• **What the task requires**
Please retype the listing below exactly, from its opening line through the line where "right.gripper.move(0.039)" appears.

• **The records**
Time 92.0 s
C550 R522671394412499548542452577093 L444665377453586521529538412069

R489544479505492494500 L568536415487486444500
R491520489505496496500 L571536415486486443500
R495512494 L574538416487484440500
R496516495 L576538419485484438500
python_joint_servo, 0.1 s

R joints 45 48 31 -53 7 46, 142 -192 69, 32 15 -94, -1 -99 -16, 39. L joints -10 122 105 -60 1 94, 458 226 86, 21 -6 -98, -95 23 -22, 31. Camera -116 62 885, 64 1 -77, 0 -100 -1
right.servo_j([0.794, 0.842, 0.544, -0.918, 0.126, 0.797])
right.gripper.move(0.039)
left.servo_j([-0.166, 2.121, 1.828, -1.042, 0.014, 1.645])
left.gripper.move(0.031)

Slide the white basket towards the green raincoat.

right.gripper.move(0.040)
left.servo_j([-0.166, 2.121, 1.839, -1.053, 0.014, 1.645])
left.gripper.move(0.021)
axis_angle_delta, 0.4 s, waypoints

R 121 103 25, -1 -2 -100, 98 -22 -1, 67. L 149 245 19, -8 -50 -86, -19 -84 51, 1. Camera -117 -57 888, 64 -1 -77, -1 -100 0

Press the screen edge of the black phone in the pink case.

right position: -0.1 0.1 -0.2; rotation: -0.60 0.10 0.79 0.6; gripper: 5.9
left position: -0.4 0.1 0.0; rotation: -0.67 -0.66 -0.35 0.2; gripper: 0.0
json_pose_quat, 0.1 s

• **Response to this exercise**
Time 92.0 s
C550 R522671394412499548542452577093 L444665377453586521529538412069

R489544479505492494500 L568536415487486444500
R491520489505496496500 L571536415486486443500
R495512494 L574538416487484440500
R496516495 L576538419485484438500
python_joint_servo, 0.1 s

R joints 45 48 31 -53 7 46, 142 -192 69, 32 15 -94, -1 -99 -16, 39. L joints -10 122 105 -60 1 94, 458 226 86, 21 -6 -98, -95 23 -22, 31. Camera -116 62 885, 64 1 -77, 0 -100 -1
right.servo_j([0.794, 0.842, 0.544, -0.918, 0.126, 0.797])
right.gripper.move(0.039)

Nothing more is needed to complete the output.